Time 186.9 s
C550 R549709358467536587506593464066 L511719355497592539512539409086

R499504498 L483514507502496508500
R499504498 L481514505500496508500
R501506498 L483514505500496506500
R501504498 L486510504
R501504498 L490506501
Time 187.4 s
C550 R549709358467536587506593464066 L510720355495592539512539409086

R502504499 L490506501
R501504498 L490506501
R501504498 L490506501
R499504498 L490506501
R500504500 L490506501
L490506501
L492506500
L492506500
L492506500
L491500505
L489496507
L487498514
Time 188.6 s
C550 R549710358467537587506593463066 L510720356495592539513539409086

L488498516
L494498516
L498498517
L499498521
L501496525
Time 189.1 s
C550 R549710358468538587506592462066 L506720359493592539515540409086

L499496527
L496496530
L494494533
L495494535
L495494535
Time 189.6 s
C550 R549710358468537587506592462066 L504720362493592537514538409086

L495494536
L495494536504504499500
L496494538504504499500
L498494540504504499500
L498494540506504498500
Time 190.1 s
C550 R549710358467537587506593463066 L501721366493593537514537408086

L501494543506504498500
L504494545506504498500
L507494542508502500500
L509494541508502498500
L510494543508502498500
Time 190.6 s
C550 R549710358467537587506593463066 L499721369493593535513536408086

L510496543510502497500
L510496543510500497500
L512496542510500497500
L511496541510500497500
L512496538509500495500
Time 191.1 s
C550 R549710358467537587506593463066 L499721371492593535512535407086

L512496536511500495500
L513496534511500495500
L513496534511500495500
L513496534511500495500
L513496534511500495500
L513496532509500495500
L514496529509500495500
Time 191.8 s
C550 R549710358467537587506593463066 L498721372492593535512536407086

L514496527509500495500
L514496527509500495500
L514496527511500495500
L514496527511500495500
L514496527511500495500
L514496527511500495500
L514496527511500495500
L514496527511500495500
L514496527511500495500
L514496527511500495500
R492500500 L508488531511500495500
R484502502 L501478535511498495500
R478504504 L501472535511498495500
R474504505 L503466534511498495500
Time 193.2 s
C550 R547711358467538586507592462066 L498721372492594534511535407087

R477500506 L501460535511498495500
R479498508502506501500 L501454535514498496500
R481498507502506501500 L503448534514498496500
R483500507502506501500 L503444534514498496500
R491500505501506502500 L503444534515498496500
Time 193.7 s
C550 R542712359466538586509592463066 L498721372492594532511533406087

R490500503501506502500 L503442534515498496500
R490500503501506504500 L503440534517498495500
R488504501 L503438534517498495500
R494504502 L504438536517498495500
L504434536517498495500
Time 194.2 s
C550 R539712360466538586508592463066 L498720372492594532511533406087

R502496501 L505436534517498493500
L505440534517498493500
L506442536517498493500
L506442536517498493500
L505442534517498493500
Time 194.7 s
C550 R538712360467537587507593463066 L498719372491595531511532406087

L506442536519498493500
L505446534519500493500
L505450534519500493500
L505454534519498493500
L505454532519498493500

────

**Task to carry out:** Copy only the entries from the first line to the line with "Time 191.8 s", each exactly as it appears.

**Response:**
Time 186.9 s
C550 R549709358467536587506593464066 L511719355497592539512539409086

R499504498 L483514507502496508500
R499504498 L481514505500496508500
R501506498 L483514505500496506500
R501504498 L486510504
R501504498 L490506501
Time 187.4 s
C550 R549709358467536587506593464066 L510720355495592539512539409086

R502504499 L490506501
R501504498 L490506501
R501504498 L490506501
R499504498 L490506501
R500504500 L490506501
L490506501
L492506500
L492506500
L492506500
L491500505
L489496507
L487498514
Time 188.6 s
C550 R549710358467537587506593463066 L510720356495592539513539409086

L488498516
L494498516
L498498517
L499498521
L501496525
Time 189.1 s
C550 R549710358468538587506592462066 L506720359493592539515540409086

L499496527
L496496530
L494494533
L495494535
L495494535
Time 189.6 s
C550 R549710358468537587506592462066 L504720362493592537514538409086

L495494536
L495494536504504499500
L496494538504504499500
L498494540504504499500
L498494540506504498500
Time 190.1 s
C550 R549710358467537587506593463066 L501721366493593537514537408086

L501494543506504498500
L504494545506504498500
L507494542508502500500
L509494541508502498500
L510494543508502498500
Time 190.6 s
C550 R549710358467537587506593463066 L499721369493593535513536408086

L510496543510502497500
L510496543510500497500
L512496542510500497500
L511496541510500497500
L512496538509500495500
Time 191.1 s
C550 R549710358467537587506593463066 L499721371492593535512535407086

L512496536511500495500
L513496534511500495500
L513496534511500495500
L513496534511500495500
L513496534511500495500
L513496532509500495500
L514496529509500495500
Time 191.8 s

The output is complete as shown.